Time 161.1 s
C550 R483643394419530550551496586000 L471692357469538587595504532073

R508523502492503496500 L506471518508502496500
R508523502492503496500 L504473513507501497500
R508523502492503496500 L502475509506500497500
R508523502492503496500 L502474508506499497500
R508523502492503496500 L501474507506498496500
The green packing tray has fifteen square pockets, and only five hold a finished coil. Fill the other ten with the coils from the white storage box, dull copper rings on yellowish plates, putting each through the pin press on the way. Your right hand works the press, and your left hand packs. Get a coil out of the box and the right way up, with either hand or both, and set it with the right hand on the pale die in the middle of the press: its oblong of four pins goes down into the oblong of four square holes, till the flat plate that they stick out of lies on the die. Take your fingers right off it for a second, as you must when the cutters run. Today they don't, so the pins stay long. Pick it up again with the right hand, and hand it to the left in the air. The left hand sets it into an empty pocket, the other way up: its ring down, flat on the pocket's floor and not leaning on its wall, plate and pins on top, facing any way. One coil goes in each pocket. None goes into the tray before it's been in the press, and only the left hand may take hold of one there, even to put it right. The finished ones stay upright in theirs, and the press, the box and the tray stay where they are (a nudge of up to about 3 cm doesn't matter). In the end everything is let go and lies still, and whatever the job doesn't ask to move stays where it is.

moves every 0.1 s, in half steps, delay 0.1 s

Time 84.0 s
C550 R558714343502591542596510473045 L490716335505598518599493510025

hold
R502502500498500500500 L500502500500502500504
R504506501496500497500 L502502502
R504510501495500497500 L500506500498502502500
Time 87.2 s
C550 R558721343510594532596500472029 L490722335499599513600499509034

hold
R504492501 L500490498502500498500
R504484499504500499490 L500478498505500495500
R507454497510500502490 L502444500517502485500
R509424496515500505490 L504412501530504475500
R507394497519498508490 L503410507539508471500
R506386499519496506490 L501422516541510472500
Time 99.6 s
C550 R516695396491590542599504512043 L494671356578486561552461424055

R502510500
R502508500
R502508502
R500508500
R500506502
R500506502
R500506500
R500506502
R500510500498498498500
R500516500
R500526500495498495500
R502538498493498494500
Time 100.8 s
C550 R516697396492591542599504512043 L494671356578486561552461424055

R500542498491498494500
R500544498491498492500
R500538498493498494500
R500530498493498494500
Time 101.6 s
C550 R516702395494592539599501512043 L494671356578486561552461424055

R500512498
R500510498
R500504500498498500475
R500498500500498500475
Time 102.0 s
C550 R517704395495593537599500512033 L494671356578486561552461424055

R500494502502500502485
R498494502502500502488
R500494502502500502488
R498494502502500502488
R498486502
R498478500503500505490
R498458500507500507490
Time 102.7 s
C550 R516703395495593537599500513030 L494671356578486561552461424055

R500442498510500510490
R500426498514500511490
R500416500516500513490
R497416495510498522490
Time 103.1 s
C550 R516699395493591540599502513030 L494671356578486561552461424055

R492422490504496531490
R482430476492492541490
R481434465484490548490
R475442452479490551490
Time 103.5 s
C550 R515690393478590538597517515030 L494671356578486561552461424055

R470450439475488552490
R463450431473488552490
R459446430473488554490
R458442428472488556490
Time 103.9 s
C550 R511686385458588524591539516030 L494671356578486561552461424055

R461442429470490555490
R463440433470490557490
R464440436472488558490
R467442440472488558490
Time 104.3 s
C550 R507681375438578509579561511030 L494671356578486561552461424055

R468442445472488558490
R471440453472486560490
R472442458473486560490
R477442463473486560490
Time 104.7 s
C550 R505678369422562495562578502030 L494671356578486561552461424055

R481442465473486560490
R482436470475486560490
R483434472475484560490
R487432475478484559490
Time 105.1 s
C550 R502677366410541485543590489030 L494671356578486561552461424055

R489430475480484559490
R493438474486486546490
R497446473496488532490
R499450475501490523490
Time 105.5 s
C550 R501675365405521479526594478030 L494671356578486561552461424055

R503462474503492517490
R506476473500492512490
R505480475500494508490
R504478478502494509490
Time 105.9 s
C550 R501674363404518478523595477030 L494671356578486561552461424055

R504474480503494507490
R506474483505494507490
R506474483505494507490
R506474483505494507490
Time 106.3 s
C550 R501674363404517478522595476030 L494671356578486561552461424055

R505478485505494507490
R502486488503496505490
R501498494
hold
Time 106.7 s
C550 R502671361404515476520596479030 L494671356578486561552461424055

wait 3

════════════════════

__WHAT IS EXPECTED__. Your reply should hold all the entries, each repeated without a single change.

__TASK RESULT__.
Time 161.1 s
C550 R483643394419530550551496586000 L471692357469538587595504532073

R508523502492503496500 L506471518508502496500
R508523502492503496500 L504473513507501497500
R508523502492503496500 L502475509506500497500
R508523502492503496500 L502474508506499497500
R508523502492503496500 L501474507506498496500
The green packing tray has fifteen square pockets, and only five hold a finished coil. Fill the other ten with the coils from the white storage box, dull copper rings on yellowish plates, putting each through the pin press on the way. Your right hand works the press, and your left hand packs. Get a coil out of the box and the right way up, with either hand or both, and set it with the right hand on the pale die in the middle of the press: its oblong of four pins goes down into the oblong of four square holes, till the flat plate that they stick out of lies on the die. Take your fingers right off it for a second, as you must when the cutters run. Today they don't, so the pins stay long. Pick it up again with the right hand, and hand it to the left in the air. The left hand sets it into an empty pocket, the other way up: its ring down, flat on the pocket's floor and not leaning on its wall, plate and pins on top, facing any way. One coil goes in each pocket. None goes into the tray before it's been in the press, and only the left hand may take hold of one there, even to put it right. The finished ones stay upright in theirs, and the press, the box and the tray stay where they are (a nudge of up to about 3 cm doesn't matter). In the end everything is let go and lies still, and whatever the job doesn't ask to move stays where it is.

moves every 0.1 s, in half steps, delay 0.1 s

Time 84.0 s
C550 R558714343502591542596510473045 L490716335505598518599493510025

hold
R502502500498500500500 L500502500500502500504
R504506501496500497500 L502502502
R504510501495500497500 L500506500498502502500
Time 87.2 s
C550 R558721343510594532596500472029 L490722335499599513600499509034

hold
R504492501 L500490498502500498500
R504484499504500499490 L500478498505500495500
R507454497510500502490 L502444500517502485500
R509424496515500505490 L504412501530504475500
R507394497519498508490 L503410507539508471500
R506386499519496506490 L501422516541510472500
Time 99.6 s
C550 R516695396491590542599504512043 L494671356578486561552461424055

R502510500
R502508500
R502508502
R500508500
R500506502
R500506502
R500506500
R500506502
R500510500498498498500
R500516500
R500526500495498495500
R502538498493498494500
Time 100.8 s
C550 R516697396492591542599504512043 L494671356578486561552461424055

R500542498491498494500
R500544498491498492500
R500538498493498494500
R500530498493498494500
Time 101.6 s
C550 R516702395494592539599501512043 L494671356578486561552461424055

R500512498
R500510498
R500504500498498500475
R500498500500498500475
Time 102.0 s
C550 R517704395495593537599500512033 L494671356578486561552461424055

R500494502502500502485
R498494502502500502488
R500494502502500502488
R498494502502500502488
R498486502
R498478500503500505490
R498458500507500507490
Time 102.7 s
C550 R516703395495593537599500513030 L494671356578486561552461424055

R500442498510500510490
R500426498514500511490
R500416500516500513490
R497416495510498522490
Time 103.1 s
C550 R516699395493591540599502513030 L494671356578486561552461424055

R492422490504496531490
R482430476492492541490
R481434465484490548490
R475442452479490551490
Time 103.5 s
C550 R515690393478590538597517515030 L494671356578486561552461424055

R470450439475488552490
R463450431473488552490
R459446430473488554490
R458442428472488556490
Time 103.9 s
C550 R511686385458588524591539516030 L494671356578486561552461424055

R461442429470490555490
R463440433470490557490
R464440436472488558490
R467442440472488558490
Time 104.3 s
C550 R507681375438578509579561511030 L494671356578486561552461424055

R468442445472488558490
R471440453472486560490
R472442458473486560490
R477442463473486560490
Time 104.7 s
C550 R505678369422562495562578502030 L494671356578486561552461424055

R481442465473486560490
R482436470475486560490
R483434472475484560490
R487432475478484559490
Time 105.1 s
C550 R502677366410541485543590489030 L494671356578486561552461424055

R489430475480484559490
R493438474486486546490
R497446473496488532490
R499450475501490523490
Time 105.5 s
C550 R501675365405521479526594478030 L494671356578486561552461424055

R503462474503492517490
R506476473500492512490
R505480475500494508490
R504478478502494509490
Time 105.9 s
C550 R501674363404518478523595477030 L494671356578486561552461424055

R504474480503494507490
R506474483505494507490
R506474483505494507490
R506474483505494507490
Time 106.3 s
C550 R501674363404517478522595476030 L494671356578486561552461424055

R505478485505494507490
R502486488503496505490
R501498494
hold
Time 106.7 s
C550 R502671361404515476520596479030 L494671356578486561552461424055

wait 3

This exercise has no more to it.